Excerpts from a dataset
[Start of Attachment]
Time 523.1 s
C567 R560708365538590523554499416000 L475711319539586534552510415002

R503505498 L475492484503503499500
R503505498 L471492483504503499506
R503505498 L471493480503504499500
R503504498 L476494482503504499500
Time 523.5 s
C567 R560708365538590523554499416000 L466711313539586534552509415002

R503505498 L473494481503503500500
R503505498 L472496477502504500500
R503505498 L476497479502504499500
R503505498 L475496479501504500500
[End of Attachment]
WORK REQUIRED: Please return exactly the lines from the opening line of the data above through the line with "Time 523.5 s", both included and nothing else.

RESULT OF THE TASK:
Time 523.1 s
C567 R560708365538590523554499416000 L475711319539586534552510415002

R503505498 L475492484503503499500
R503505498 L471492483504503499506
R503505498 L471493480503504499500
R503504498 L476494482503504499500
Time 523.5 s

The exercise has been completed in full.